Transcript
I would like to acknowledge the Traditional Custodians of this land I’m on, the Whadjuk Nyoongar people, and pay my respects to Elders past, present, and emerging.
While we know that early diagnosis and intervention are the best and most cost-effective methods for reducing the impact of FASD, there are significant barriers to assessment and diagnosis, and the demand for FASD assessment in Australia is far greater than the availability of diagnostic services. My research asked the question: “How can we improve diagnostic capacity in Australia”?

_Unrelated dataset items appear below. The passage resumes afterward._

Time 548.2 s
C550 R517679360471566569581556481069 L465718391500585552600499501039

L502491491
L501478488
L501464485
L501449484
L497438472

My proposal: upskill psychologists in FASD assessment and asking about prenatal alcohol exposure. All psychologists should have the knowledge to administer, or at the very least interpret, most tests using FASD diagnostic assessments. State and federal government recommendations have called for the consideration of PAE as part of child development assessment since 2010. And yet, psychologists are not routinely trained to ask about PAE, or consider the impact PAE might have on their clients.
Until our study, no research existed examining Australian psychologists’ understanding, practices and training needs regarding FASD assessment and diagnosis. We surveyed one hundred and six Australian psychologists and found that Australian psychologists were broadly familiar with FASD as a diagnostic term. However, they were significantly less confident in their ability to assess a FASD compared to ADHD, intellectual disability and autism. Most psychologists were not regularly assessing for prenatal alcohol exposure as part of their assessments, and were unaware of state and federal government recommendations to do so. The majority of respondents were not confident in their ability to assess a PAE and cited the possibility of shaming the biological mother and not knowing how to assess for PAE as the main reasons it was not their standard practice to ask.
Following the survey of psychologists which has recently been published, I had the privilege of interviewing some parents and caregivers from NOFASD as well as adults with FASD and psychologists about the FASD assessment process in Australia. We are just starting to analyse the data, but we can share some broad themes now, which we hope to publish later this year. The psychologists spoke about the lack of training in FASD in their degrees and never learning how, or why, to ask about prenatal alcohol exposure. The parents, caregivers, and members with lived experience, highlighted the lack of knowledge and understanding of FASD in schools, hospitals, NDIS, mental health services and beyond. Many spoke of their role to advocate and educate. Advocate for their children to be assessed, and to be supported, and to educate the professionals who should be the ones supporting their children. They also spoke of the lack of accessibility for diagnosis and a long time to get diagnosed.
Our research highlights a clear need for the development of further training for psychologists to consistently, and confidently, assess for PAE as well as improve confidence and knowledge in FASD in order to improve diagnostic capacity. This will provide a starting point for increasing early diagnosis, intervention and prevention.